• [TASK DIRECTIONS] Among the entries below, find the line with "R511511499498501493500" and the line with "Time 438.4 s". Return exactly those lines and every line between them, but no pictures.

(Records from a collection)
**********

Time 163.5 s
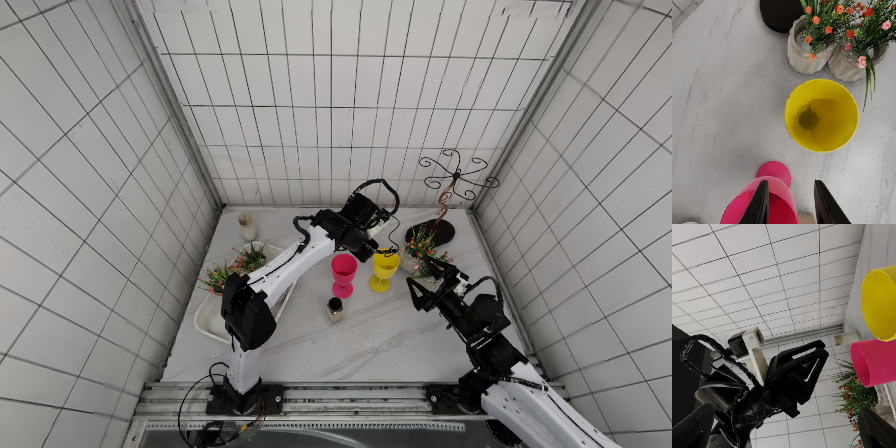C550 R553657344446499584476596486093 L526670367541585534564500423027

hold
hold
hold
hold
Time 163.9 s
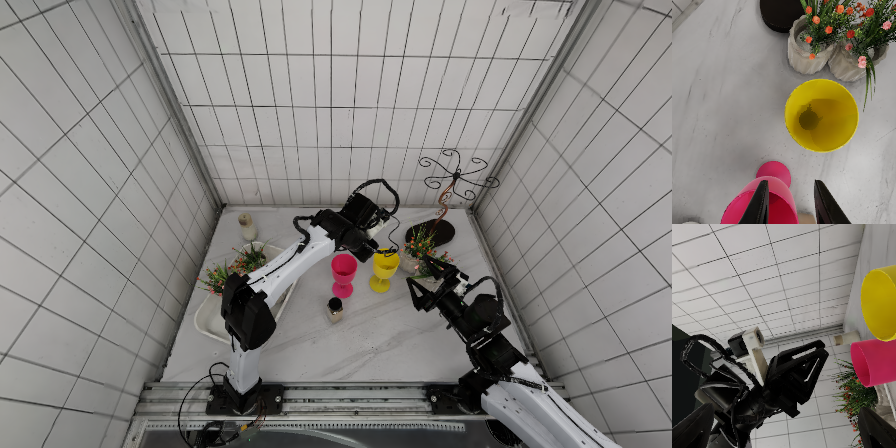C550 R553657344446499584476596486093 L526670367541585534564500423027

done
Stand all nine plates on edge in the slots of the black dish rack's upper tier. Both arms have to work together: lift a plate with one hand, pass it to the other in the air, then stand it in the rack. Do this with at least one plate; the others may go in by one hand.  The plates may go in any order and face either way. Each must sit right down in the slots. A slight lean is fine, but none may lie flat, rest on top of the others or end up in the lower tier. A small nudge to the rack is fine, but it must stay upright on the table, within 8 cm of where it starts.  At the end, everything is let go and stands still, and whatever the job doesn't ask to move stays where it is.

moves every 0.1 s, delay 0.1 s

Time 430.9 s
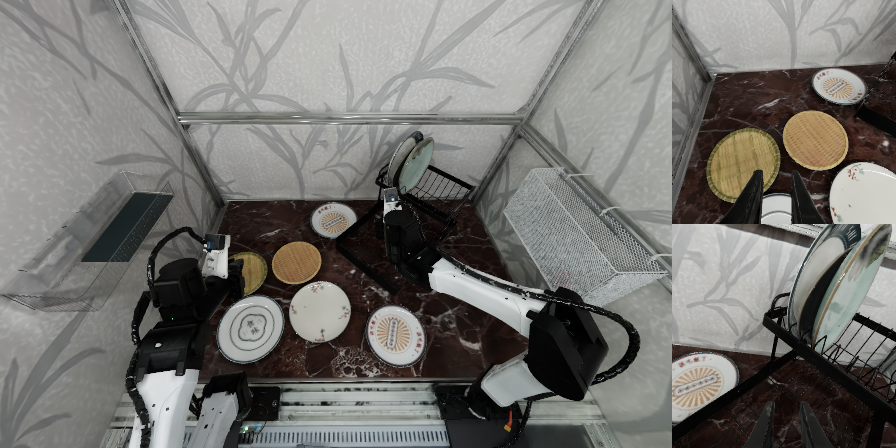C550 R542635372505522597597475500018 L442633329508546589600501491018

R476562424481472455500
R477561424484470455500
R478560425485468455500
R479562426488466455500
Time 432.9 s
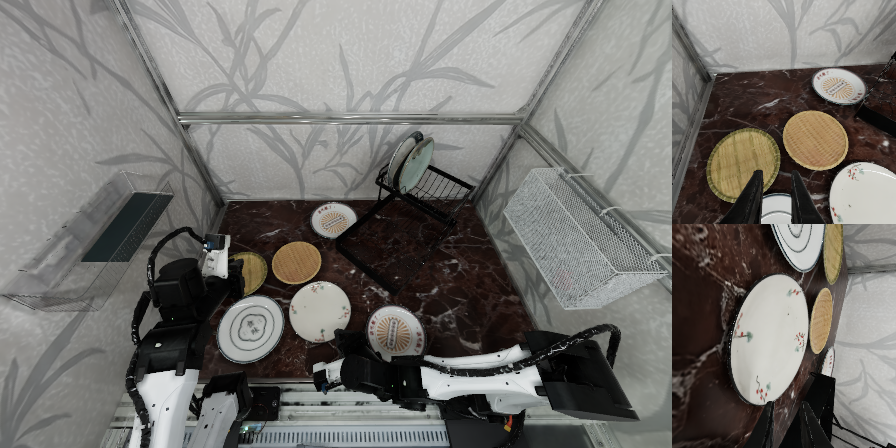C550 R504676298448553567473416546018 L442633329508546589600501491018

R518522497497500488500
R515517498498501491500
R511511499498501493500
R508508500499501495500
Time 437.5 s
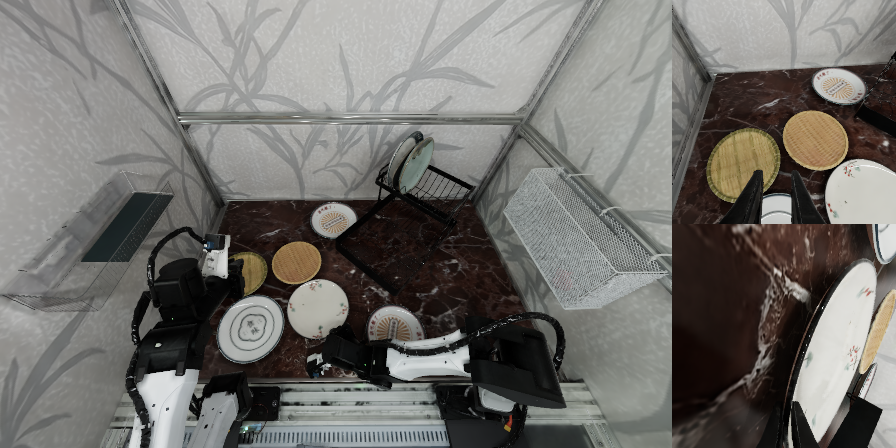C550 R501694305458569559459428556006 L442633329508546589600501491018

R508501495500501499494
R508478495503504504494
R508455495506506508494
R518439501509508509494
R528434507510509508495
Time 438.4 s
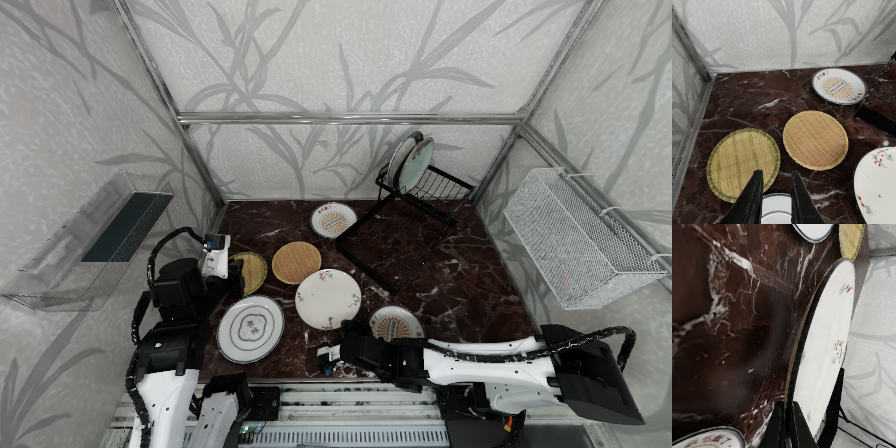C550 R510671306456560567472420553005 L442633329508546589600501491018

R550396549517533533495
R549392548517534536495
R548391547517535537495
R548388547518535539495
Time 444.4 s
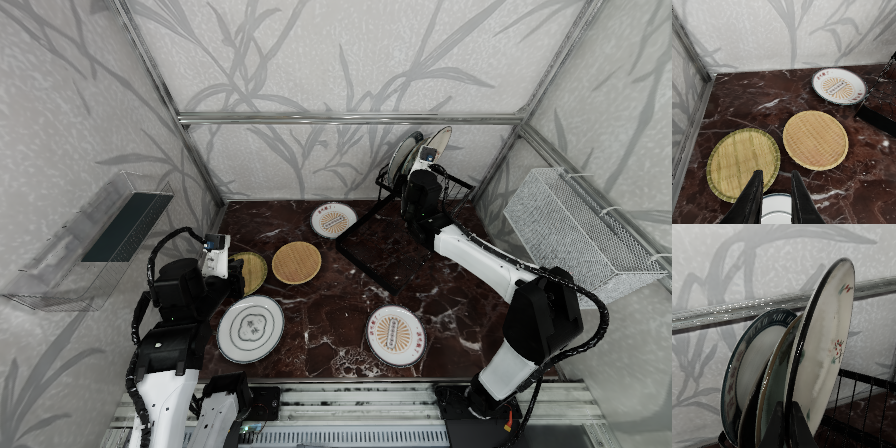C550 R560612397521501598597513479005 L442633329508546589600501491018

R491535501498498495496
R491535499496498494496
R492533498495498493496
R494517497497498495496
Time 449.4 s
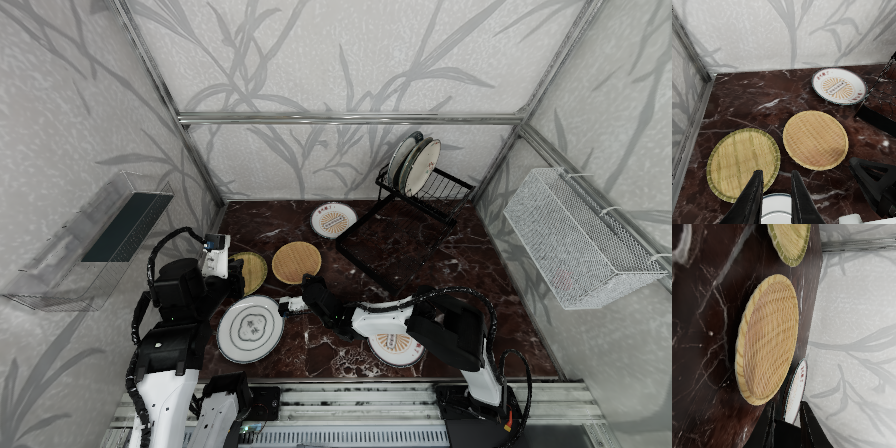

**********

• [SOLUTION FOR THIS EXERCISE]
R511511499498501493500
R508508500499501495500
Time 437.5 s
C550 R501694305458569559459428556006 L442633329508546589600501491018

R508501495500501499494
R508478495503504504494
R508455495506506508494
R518439501509508509494
R528434507510509508495
Time 438.4 s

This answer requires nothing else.